On 20/01/2020 11:07, Jakub Jelinek wrote:
On Mon, Jan 20, 2020 at 11:00:58AM +0000, Andrew Stubbs wrote:
Indeed, fat binaries would be a good solution.

Presumably it's possible, but I'm not sure how we'd go about getting the
offload mechanism to launch the backend multiple times? Having got that far,
the libgomp and mkoffload changes to select the right variant would probably
be fairly straight-forward.

I'd say easiest would be to do that in the gcn specific mkoffload.
But there needs to be a way for the user to specify that he wants only a
particular variant and not all of them (perhaps look for -march= in the
offload options?)?

Yeah, maybe "-foffload=-march=gfx900+", or "-foffload=-march=fiji,gfx900,gfx906"?
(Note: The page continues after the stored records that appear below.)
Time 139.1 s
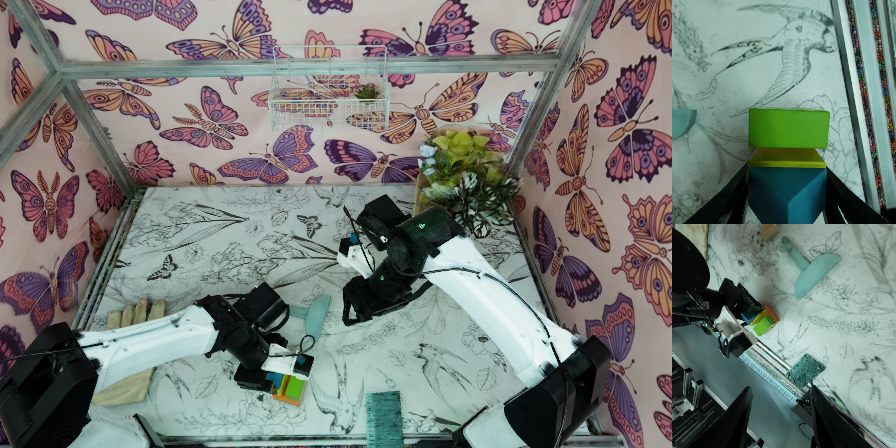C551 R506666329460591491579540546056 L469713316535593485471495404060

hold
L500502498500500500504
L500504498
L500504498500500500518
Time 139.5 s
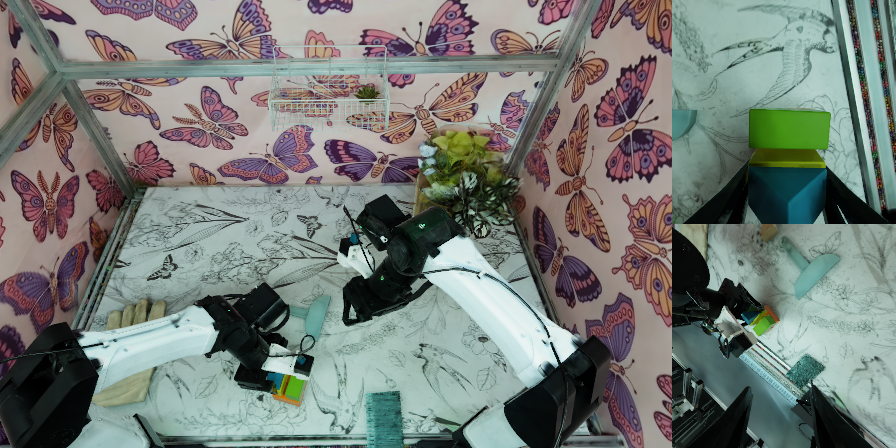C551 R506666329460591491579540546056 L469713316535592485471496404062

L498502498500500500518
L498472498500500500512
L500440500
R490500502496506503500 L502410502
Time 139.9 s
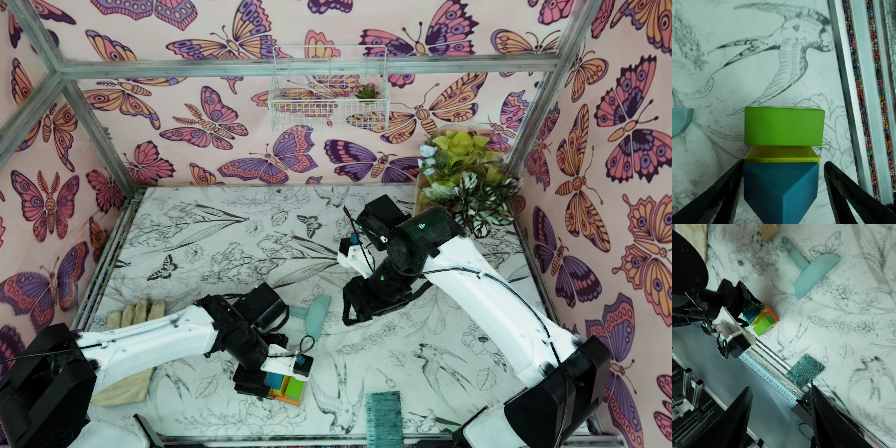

Or, for the 8 vs. 16 regs, have -march=generic or whatever that would try to
generate something that will work everywhere or on as many chips as
possible, e.g. by using mostly fiji, but try to use 16 adjacent regs instead
of 8?  I admit I don't know anything about the hw, just worried because if
we have already 4 variants now when the port is almost new, won't we have 30
later on, which could be prohibitive for the fat binaries?
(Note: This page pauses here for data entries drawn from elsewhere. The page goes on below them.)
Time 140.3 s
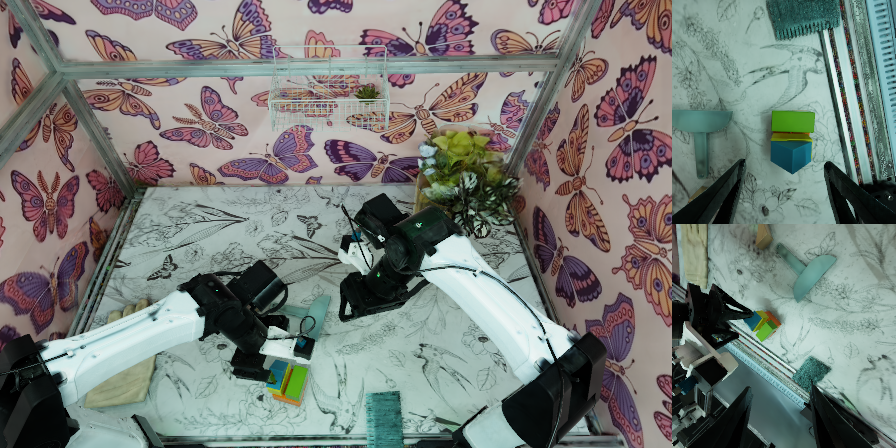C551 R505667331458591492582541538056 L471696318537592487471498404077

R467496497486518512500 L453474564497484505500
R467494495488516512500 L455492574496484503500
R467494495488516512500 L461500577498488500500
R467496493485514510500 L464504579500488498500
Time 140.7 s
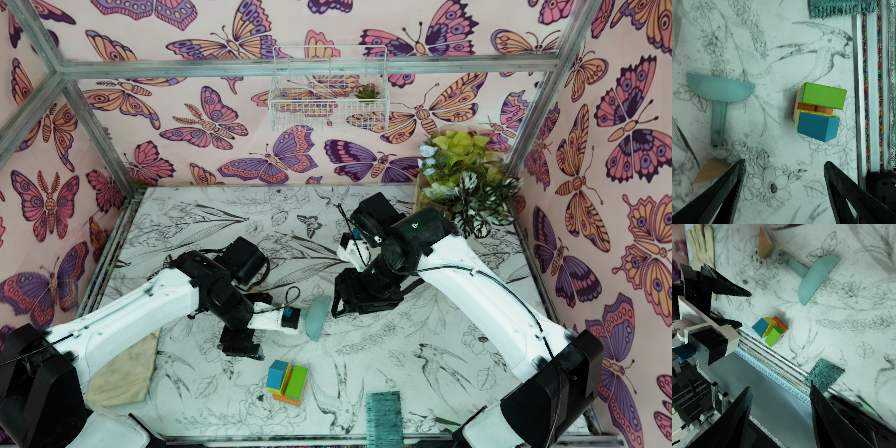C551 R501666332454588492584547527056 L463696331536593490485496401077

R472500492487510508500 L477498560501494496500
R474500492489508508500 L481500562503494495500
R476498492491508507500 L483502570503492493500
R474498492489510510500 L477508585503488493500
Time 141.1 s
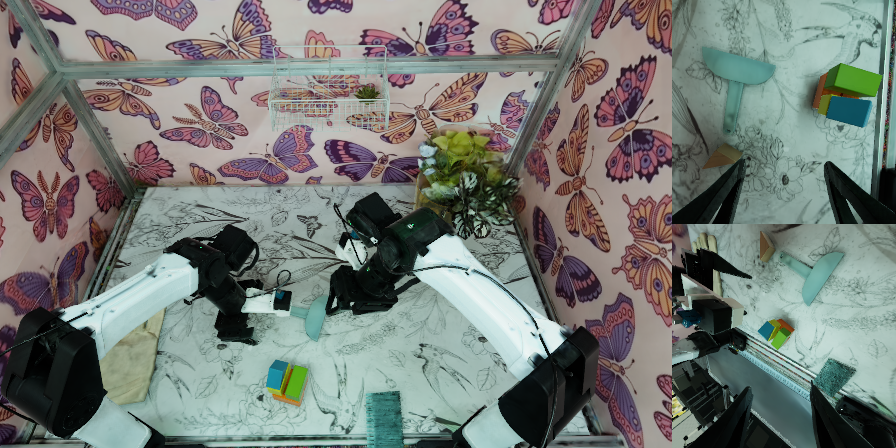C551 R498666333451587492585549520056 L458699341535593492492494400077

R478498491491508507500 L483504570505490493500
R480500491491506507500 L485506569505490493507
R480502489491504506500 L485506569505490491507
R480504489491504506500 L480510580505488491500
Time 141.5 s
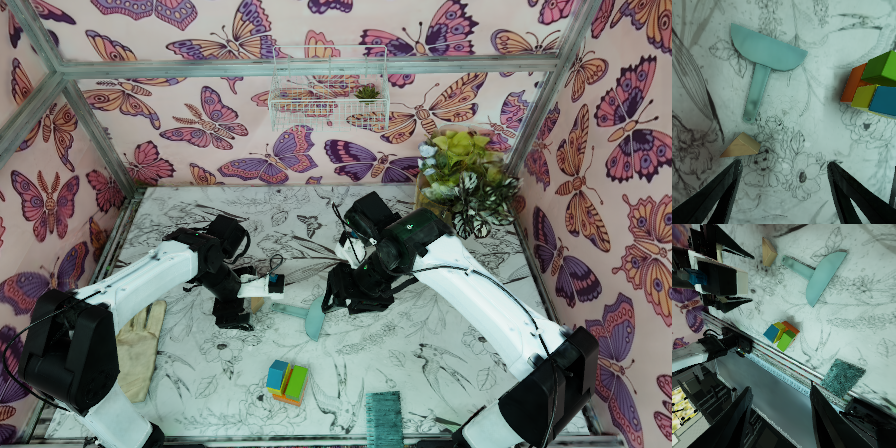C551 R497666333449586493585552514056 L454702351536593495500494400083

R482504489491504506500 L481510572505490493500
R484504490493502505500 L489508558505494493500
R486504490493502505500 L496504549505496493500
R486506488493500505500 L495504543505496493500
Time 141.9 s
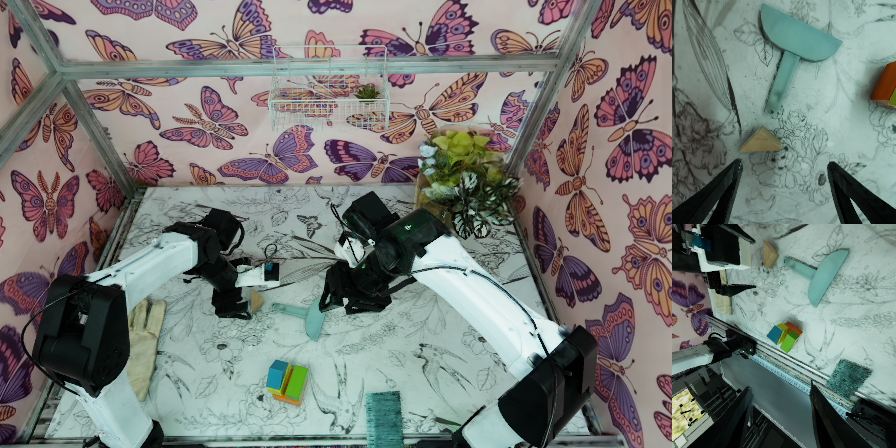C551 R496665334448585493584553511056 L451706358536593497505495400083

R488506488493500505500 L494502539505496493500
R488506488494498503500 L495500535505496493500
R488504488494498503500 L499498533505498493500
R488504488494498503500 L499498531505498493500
That might work. It'd be far from optimal, but hopefully still faster than CPU.

AMD don't have any real interest in maintaining compatibility though, so this may get increasingly difficult. For example, between Fiji and Vega (gfx8xx to gfx9xx), they removed the v_moverel instructions, and removed a number of bit-fields from the memory descriptors. As it happens, GCC does not (currently) use any of those features, so compatibility was unaffected.
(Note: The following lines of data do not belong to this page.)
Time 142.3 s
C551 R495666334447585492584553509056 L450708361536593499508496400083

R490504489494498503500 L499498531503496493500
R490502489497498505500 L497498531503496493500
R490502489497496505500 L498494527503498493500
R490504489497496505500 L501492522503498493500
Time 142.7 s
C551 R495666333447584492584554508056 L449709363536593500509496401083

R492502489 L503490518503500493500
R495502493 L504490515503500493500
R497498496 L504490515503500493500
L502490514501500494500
For another example, AMD changed the name of the v_add instructions to v_add_co, and added a new set of instructions named v_add (that don't have carry-out). The machine encodings for the old instructions remain the same, so again, binary compatibility was not affected, but it serves to demonstrate that they don't expect software to be written for a generic device.

Also, APUs will probably never be binary compatible with DGPUs (not that libgomp supports APUs properly, at present, as we have none to test).